It is no secret that men have a lesser degree of access to their emotions and feelings than do women. There are all sorts of reasons for this, and the topic, in and of itself, could fill pages. Suffice it to say, that where women are more likely to express emotions and feelings directly, men are more likely to express emotions and feelings more indirectly, if at all.
That indirect expression of emotion is usually seen in behaviors, rather than words. And it does not take an expert in human behavior to anticipate that those behaviors will likely be less than desirable. The upsurge in convergent media, and coincident availability of pornography, has created a curious phenomenon with regard to this indirect expression of emotion in men -- pornography addiction.
As we have said previously, addiction is a compulsion that has transformed itself from a drive to a need, whether that need is real or perceived. The concrete behavior associated with an addictive dynamic (drinking, gambling, sexing, spending, working, hoarding, etc.) is simply a symptom. The amplified ability to indulge in pornography through increased availability that does not publicly expose such prurient predilections is a good part of what is driving the marked increase of this particular issue.

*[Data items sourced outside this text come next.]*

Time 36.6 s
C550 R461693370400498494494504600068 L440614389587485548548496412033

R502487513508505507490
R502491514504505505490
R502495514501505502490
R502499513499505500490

Pornography itself is about the objectification of women. In this context women are treated as things, receptacles and socially dissociated objects to be used and tossed aside. They are, in a word, not real. In fact, most men who indulge themselves in pornography would be appalled - despite the immediate response -- if their wife or girlfriend walked into the bedroom wearing fishnets, stilettos and a latex corset and wanted to get nasty.

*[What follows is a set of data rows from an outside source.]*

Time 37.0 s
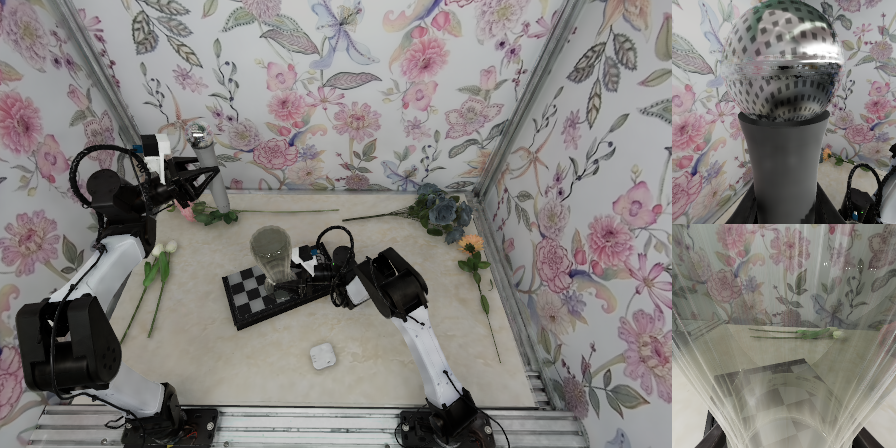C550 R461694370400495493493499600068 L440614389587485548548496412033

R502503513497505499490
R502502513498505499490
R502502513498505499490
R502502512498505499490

Why? -- Because pornography is about emotional disconnection, not emotional connection - it fills a gap in emotional maturity and never the twain shall meet - at least not inside a healthy head. In fact, much of the American propensity to distort sexuality is informed by the core Puritanism that would reject pornographic bedroom behavior in real life.
So, we have emotional isolation, the expectation of socio-emotional disconnection in transgender relationship, the basic human need for love and affection, the basic human drive for sex and now we have an easy access venue that can substitute for the genuine experience of these things. This is an almost perfect set-up for acting out without addressing the underlying issue, which is social and emotional isolation.
The genesis of pornography addiction is driven by this emotional disconnection - plainly put, a pervasive and on-going feeling of loneliness. If a man matures in an environment in which he is emotionally isolated, especially from female affection, he will develop an expectation that this experience will be consistent.
There is no magic to this notion, and it is not something that is specific to pornography addiction. It is one version of the development of the memory maps that drive the assumptions, expectations and ideas about the way the world works through which we filter our lives. It is the failure of understanding how to relate emotionally that finds its expression here.
This sensibility of emotional isolation is carried forth, but the needs that remain unsatisfied demand an outlet. What better place to interact in a pseudo-emotional manner than with women who aren't real?
The interesting thing about pornography addiction is that it's backwards relative to other addictive behavior. Most addictions strive to blunt, distract, or self-medicate. Pornography addiction, despite the misplacement of its intention, is a distorted effort to fix the problem of emotional deficit and social isolation.
So, in treating pornography addiction, rather than stopping the behavior because the behavior is destructive, it is more important to redirect the needs driving the behavior into something more productive. This begins with teaching men how to access their emotions and express them in a way that is relevant to their lives and experience.
In the meantime, just like liquor stores and casinos, pornography will continue to be a part of our culture. And, just like drinking and gambling, it becomes a question of our personal ethos whether we will choose to exploit ourselves through our own inauthenticity or look inside to develop a more whole version of ourselves informed by healing, rather than social distortion.